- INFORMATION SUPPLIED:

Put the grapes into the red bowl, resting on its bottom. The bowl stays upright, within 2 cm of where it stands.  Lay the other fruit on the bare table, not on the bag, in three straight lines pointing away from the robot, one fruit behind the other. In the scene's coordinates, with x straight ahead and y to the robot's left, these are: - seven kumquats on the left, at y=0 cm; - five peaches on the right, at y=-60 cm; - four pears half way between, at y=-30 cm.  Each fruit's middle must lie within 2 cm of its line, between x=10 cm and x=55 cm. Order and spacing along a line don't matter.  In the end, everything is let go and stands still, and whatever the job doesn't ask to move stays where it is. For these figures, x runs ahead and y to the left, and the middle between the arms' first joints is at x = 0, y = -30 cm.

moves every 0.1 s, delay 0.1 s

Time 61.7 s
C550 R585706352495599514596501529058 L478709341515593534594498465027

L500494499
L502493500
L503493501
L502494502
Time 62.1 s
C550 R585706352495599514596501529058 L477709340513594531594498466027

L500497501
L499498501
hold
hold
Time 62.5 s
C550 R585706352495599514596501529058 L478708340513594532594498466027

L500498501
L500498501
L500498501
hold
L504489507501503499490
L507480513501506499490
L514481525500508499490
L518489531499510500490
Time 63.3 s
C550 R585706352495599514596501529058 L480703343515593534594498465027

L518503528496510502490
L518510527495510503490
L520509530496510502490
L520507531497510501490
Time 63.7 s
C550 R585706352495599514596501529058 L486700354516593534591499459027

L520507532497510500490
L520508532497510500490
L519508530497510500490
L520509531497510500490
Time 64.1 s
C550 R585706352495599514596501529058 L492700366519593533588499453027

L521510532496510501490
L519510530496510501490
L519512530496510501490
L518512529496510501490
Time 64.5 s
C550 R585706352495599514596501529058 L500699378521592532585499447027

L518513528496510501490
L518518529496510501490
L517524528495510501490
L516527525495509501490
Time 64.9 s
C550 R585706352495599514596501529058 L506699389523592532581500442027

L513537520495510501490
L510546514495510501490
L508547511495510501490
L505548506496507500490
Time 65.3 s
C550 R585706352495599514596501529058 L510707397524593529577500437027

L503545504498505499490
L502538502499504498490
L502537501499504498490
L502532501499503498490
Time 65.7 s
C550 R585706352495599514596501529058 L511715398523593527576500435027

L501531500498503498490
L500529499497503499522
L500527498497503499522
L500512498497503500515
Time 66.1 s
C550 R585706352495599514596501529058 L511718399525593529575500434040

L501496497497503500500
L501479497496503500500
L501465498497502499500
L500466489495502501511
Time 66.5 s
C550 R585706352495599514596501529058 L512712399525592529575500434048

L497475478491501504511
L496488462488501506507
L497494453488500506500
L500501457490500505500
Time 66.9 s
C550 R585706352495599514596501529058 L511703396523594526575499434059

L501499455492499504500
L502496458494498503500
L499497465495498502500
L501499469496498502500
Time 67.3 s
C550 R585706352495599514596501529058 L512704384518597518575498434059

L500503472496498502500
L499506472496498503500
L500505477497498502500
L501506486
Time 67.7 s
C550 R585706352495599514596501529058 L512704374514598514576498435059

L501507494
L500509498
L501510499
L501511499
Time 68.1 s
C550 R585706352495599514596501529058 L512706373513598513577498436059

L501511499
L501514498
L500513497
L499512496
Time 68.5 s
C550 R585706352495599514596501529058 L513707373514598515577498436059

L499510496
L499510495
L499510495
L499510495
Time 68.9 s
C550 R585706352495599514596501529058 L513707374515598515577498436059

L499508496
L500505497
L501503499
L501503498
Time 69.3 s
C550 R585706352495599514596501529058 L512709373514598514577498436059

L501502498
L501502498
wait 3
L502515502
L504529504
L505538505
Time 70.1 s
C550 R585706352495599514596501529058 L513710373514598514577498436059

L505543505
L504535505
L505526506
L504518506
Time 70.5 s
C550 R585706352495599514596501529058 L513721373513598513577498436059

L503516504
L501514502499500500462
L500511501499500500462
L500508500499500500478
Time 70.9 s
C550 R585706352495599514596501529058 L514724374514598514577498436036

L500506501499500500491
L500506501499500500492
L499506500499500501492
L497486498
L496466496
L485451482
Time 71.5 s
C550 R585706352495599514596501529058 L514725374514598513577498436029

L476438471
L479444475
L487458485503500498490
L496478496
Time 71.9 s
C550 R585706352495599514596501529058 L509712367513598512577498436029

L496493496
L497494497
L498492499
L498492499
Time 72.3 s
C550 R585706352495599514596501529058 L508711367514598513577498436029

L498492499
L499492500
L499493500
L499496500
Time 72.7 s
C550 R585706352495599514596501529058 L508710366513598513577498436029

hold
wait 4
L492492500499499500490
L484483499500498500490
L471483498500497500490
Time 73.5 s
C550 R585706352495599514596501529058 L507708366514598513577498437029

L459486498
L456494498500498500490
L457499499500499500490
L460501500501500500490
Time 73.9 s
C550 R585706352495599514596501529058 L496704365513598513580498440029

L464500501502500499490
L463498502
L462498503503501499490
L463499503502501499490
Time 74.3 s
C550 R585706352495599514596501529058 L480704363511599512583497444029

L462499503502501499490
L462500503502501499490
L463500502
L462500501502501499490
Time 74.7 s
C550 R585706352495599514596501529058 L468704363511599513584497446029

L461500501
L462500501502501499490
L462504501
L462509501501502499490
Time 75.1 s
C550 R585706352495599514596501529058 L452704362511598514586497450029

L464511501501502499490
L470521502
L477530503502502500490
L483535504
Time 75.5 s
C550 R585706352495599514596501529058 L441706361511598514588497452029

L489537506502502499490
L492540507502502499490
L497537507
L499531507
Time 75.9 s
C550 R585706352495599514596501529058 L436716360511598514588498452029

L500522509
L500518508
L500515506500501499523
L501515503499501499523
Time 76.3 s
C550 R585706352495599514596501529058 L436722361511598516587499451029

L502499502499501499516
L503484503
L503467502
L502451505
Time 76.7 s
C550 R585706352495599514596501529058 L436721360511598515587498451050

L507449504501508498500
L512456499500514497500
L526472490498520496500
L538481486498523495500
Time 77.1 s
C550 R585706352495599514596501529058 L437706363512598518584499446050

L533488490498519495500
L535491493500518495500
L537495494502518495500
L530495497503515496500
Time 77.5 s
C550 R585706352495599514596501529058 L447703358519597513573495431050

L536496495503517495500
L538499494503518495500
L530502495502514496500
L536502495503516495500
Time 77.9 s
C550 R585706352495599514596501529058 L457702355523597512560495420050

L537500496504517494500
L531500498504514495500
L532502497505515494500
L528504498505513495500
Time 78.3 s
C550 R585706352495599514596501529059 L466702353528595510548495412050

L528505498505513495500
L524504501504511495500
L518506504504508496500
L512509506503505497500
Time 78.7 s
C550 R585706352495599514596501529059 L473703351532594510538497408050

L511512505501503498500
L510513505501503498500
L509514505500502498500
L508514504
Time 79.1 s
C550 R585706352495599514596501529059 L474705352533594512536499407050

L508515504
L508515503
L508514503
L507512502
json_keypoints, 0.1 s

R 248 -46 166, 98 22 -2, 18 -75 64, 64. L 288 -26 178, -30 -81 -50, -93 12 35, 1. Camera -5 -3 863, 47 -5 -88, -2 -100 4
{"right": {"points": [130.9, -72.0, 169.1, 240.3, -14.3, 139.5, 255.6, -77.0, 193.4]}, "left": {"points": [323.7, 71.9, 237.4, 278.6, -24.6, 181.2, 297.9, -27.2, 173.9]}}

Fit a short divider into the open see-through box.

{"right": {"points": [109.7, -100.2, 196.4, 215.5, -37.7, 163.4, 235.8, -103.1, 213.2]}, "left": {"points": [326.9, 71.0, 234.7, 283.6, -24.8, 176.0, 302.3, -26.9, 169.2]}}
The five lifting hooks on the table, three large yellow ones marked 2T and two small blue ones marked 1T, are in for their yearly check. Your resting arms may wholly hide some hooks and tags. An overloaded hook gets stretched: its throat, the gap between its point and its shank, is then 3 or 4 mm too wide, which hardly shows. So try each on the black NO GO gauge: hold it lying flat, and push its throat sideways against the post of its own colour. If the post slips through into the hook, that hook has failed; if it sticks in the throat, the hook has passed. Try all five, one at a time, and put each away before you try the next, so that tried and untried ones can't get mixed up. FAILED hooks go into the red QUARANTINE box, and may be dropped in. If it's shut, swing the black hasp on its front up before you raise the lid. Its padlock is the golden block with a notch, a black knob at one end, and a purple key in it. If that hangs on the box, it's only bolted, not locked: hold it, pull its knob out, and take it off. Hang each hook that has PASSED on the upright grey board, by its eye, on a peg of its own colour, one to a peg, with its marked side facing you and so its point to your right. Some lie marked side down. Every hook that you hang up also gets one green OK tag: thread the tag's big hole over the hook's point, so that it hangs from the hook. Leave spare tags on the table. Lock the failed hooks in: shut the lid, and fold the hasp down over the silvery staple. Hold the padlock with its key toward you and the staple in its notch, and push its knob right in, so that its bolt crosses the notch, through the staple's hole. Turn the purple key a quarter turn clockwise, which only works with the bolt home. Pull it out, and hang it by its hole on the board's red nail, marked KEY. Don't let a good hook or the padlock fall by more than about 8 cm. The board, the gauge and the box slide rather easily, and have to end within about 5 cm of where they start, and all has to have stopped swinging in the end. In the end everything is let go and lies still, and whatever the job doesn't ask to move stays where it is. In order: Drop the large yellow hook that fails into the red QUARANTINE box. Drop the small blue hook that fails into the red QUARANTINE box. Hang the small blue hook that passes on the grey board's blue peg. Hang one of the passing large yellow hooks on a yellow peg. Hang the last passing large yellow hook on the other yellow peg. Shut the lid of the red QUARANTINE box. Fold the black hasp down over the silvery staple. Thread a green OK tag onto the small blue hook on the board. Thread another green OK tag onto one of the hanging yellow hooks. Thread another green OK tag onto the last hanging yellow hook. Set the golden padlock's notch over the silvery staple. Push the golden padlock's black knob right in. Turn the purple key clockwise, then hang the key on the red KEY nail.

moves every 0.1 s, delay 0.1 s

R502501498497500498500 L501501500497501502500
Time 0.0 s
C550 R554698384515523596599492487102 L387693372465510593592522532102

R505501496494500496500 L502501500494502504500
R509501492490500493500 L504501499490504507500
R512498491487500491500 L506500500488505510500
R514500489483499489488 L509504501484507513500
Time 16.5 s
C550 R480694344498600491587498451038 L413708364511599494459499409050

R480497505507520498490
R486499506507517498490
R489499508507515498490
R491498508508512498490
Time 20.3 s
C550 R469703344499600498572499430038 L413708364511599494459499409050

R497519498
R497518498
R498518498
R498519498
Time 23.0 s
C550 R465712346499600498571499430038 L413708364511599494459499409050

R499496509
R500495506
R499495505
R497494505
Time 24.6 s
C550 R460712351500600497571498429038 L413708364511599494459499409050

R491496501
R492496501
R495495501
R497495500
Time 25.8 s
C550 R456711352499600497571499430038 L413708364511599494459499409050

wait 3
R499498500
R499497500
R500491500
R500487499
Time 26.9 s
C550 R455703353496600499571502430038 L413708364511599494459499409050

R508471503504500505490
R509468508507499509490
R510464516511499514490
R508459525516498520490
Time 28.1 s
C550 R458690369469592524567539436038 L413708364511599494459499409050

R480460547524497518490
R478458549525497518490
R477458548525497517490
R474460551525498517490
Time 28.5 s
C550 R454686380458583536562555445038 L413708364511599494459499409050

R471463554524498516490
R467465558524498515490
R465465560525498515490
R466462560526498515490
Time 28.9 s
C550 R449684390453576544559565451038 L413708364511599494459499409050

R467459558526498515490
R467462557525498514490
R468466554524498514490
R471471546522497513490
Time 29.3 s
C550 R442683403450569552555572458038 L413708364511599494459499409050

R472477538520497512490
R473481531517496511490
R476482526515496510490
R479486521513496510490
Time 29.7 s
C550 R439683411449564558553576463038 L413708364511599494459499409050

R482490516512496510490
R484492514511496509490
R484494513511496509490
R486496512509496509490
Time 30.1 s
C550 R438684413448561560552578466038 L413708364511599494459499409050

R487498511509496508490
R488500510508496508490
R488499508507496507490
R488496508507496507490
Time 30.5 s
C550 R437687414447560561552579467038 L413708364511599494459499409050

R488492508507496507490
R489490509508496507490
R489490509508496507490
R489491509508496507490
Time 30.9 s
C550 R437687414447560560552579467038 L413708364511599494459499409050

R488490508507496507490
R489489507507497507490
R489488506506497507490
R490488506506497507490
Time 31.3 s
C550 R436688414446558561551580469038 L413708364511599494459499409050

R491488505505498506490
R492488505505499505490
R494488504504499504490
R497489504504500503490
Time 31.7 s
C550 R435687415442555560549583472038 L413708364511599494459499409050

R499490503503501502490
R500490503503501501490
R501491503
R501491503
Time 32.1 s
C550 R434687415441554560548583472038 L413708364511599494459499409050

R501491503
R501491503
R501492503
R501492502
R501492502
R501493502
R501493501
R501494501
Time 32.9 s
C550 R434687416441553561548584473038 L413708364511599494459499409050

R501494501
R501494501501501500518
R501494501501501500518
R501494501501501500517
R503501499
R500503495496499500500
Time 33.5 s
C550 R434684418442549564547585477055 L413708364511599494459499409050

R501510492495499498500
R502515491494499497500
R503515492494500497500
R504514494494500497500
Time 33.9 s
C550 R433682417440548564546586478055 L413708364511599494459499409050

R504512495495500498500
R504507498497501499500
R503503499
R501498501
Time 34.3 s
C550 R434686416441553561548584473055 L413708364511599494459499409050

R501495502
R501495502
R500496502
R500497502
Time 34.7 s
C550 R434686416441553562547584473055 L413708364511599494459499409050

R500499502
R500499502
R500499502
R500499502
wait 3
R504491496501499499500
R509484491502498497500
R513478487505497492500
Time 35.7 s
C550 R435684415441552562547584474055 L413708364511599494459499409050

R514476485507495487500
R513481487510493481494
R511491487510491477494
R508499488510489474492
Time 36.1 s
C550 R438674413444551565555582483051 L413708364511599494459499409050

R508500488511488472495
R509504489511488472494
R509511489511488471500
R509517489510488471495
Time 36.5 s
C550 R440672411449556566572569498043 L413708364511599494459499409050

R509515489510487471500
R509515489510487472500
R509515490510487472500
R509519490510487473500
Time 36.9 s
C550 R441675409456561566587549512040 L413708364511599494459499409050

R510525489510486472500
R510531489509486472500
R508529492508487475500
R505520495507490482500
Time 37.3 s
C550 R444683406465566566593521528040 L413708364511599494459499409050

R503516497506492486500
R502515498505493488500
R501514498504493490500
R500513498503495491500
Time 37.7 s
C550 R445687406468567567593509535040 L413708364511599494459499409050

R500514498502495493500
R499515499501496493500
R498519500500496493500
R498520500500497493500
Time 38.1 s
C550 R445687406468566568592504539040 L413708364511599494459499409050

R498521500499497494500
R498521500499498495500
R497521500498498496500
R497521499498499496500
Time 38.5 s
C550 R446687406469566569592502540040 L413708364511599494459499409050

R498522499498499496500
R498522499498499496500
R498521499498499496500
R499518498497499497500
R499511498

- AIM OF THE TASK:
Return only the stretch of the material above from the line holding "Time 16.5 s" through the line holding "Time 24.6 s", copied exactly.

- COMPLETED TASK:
Time 16.5 s
C550 R480694344498600491587498451038 L413708364511599494459499409050

R480497505507520498490
R486499506507517498490
R489499508507515498490
R491498508508512498490
Time 20.3 s
C550 R469703344499600498572499430038 L413708364511599494459499409050

R497519498
R497518498
R498518498
R498519498
Time 23.0 s
C550 R465712346499600498571499430038 L413708364511599494459499409050

R499496509
R500495506
R499495505
R497494505
Time 24.6 s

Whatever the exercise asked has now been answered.